Investigation by ChainSwap revealed "a bug in the token cross-chain quota code. The on-chain swap bridge quota is automatically increased by the signature node, which is intended to be more decentralized without manual control. However, due to a logical flaw in code, this led to an exploit by allowing invalid addresses which weren’t whitelisted to automatically increase the amount."


"The attacker managed to take control of the projects’ BSC contracts by exploiting ChainSwap. The attacker minted tokens directly to their address, then sold them on BSC’s most popular decentralized exchange, PancakeSwap." "[T]he attacker used the PancakeSwap exchange to convert the stolen tokens to WBNB, DAI, and other tokens."


"Chainswap said it had already repurchased a small amount of the affected tokens from the market and returned the contract wallet. The rest will be paid out in full by the Chainswap vault." "ChainSwap team has now prepared and executed a compensation plan in consensus with the affected projects." "In order to bring everybody a more rigorous, efficient bridge, the next development model of ChainSwap will be adjusted to ensure maximum safety."


"For now, Chainswap has temporarily closed its cross-chain bridge." "ChainSwap worked with the police and OKEx to identify the attackers, and managed to negotiate the recovery of Corra and Rai tokens. An initial email with the attackers suggested the attackers return $1 million."


“Sorry for the trouble, you sound genuinely like great people but money is money,” the attackers of the earlier exploit told ChainSwap.


"ChainSwap is excited to announce that we have successfully integrated with Anyswap and Chainswap bridge is now live. We thank our community for its patience during the last few weeks."
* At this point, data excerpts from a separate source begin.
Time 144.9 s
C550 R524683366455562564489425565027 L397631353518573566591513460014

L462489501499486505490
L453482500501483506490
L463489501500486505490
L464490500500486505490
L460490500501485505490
Fei Protocol is a new stablecoin. Some of their tokens use ChainSwap to exist on multiple blockchains, which required some funds to be stored in the smart contract hot wallet.
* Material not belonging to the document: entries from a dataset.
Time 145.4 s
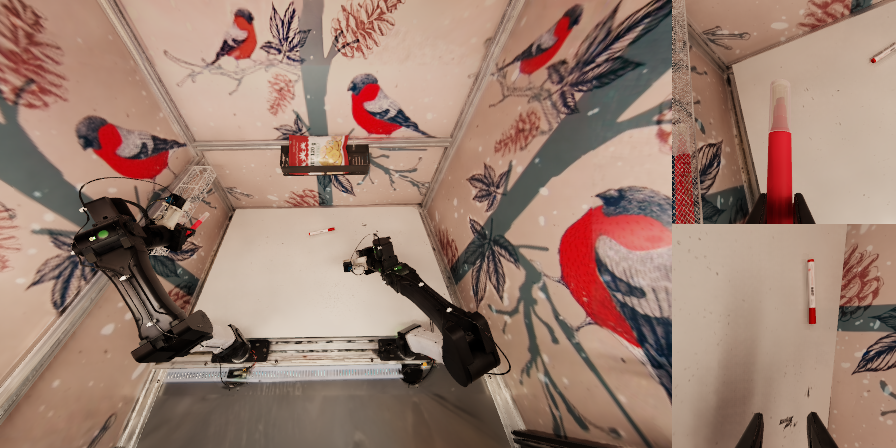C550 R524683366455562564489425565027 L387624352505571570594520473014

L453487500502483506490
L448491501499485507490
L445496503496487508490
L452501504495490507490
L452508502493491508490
The ChainSwap bridge was hacked, and the attacker was able to obtain tokens from many projects, which were sold. Fei Protocol was listed as being a victim on numerous websites, but it does not appear they posted any announcement and no further information could be found on how the situation was resolved.


Theoretically, decentralized finance will eventually result in hackers having exploited every vulnerability that exists. However, it's impossible to know when that will occur and if a contract is truly secure, as opposed to there still being an exploit that just hasn't been noticed yet. For any complex smart contract, it's impossible to prove security and plenty of fully audited contracts have been exploited.


Platforms should, generally, be prepared for the full loss of all assets stored in hot wallets (including smart contracts). Assets that do not need to be accessed quickly should be stored securely in a simple offline multi-signature wallet.